All eyes are therefore on these multilateral banks financed by the taxpayers’ money of their member countries. They currently constitute the largest and most dynamic source of financing for the fight against climate change for developing countries.
Also called development banks (MDBs), these institutions are tied to mandates that require them to provide development assistance, at a low rate compared to private banks, of different types, to regions in need. This could involve, for example, financing a railway line essential to facilitate economic growth in a given region or providing a loan for the construction of a renewable energy project.
The largest of these is the World Bank, with regional examples such as the Asian Development Bank, headquartered in Manila, and the African Development Bank (ADB), headquartered in Adbidjan.
It is largely thanks to these institutions that in 2022 the world achieved the goal that countries set in 2009, namely to provide developing countries with $100 billion per year to combat change. climatic. In fact, climate finance provided by these banks to developing countries more than tripled between 2013 and 2022reaching $47 billion this year alone, according to the OECD creditor country reporting system.
Going forward, however, MDBs will need considerable help to meet climate finance targets.
The hope underlying the COP29 text’s call for “private sources” to fill the financing gap will also require private investors, such as private commercial banks, to redouble their efforts to get closer to the objective.
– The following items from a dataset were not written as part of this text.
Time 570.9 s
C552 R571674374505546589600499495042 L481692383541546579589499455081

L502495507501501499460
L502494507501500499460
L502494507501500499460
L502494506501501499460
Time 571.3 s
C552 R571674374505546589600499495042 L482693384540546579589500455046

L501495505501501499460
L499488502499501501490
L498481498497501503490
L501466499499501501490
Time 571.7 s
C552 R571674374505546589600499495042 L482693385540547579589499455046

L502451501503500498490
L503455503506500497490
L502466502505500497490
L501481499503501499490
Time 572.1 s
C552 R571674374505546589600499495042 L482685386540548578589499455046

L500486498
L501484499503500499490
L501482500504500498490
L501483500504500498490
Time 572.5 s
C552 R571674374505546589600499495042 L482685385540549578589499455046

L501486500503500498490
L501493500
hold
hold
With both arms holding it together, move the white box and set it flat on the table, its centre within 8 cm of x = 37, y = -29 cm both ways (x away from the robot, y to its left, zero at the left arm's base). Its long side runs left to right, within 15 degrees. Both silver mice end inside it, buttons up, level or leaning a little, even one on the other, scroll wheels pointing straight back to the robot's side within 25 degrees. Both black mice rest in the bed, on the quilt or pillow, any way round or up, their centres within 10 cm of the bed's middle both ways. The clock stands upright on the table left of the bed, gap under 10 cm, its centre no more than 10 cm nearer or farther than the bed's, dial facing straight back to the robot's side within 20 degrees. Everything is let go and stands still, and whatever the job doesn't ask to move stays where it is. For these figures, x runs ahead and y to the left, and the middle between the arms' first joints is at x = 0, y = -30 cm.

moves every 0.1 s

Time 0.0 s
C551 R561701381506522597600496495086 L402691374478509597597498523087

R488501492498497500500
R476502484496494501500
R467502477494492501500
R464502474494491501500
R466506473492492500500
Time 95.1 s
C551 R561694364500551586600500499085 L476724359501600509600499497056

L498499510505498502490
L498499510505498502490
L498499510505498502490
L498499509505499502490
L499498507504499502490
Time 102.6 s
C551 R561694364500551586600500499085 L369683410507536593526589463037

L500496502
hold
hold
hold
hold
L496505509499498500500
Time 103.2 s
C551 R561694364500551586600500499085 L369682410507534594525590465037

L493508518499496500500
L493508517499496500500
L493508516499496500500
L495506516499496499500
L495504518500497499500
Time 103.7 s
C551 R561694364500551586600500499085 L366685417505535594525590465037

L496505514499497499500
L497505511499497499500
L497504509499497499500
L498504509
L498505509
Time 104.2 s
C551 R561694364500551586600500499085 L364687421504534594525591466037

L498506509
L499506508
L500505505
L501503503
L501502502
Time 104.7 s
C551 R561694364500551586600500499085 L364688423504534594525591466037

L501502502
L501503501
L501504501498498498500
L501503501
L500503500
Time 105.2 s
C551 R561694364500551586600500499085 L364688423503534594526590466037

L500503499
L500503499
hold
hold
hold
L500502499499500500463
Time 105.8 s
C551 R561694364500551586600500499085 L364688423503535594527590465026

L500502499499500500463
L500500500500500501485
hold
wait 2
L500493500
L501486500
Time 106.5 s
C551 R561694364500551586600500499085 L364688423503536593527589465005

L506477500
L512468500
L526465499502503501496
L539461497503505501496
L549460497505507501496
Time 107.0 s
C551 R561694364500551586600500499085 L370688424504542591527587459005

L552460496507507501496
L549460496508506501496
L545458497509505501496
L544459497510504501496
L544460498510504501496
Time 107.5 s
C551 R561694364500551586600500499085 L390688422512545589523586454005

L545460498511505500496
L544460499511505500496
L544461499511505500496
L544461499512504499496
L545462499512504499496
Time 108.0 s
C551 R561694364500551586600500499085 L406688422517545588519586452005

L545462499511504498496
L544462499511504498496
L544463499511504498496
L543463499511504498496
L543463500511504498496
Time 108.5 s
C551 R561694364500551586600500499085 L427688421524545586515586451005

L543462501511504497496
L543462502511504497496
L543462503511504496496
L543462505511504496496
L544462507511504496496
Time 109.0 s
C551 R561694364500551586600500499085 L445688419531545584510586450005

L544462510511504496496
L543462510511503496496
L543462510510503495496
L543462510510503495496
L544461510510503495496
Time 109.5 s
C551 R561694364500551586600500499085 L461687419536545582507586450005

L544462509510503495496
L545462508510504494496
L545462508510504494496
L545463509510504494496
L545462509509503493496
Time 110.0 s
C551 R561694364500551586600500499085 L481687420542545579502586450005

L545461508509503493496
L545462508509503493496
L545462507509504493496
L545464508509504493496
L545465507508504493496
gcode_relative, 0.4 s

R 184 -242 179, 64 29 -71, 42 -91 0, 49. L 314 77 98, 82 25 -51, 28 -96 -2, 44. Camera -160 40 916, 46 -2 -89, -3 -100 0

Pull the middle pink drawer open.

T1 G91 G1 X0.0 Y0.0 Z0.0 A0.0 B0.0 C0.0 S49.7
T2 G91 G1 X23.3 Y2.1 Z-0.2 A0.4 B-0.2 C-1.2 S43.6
In 2022, private investors contributed $22 billion to finance the fight against climate change, significantly less than the $41 billion provided by foreign governments.
Where will the money go?
The agreement reached this weekend replaces one 15 years ago, which required rich countries to pay $100 billion a year to developing countries to finance the fight against climate change.
This year’s agreement pursues similar objectives and aims to helping poorer countries prepare for a warming world and prevent it from heating up. This will include financing the transition from fossil fuels to clean energy and putting in place the infrastructure necessary for the large-scale installation of technologies such as wind and solar power.
Additionally, regions hit hard by extreme weather will need money to adapt and prepare for events such as floods, typhoons and fires. Agricultural practices will also need to become more resilient to extreme weather, as will the construction of new homes.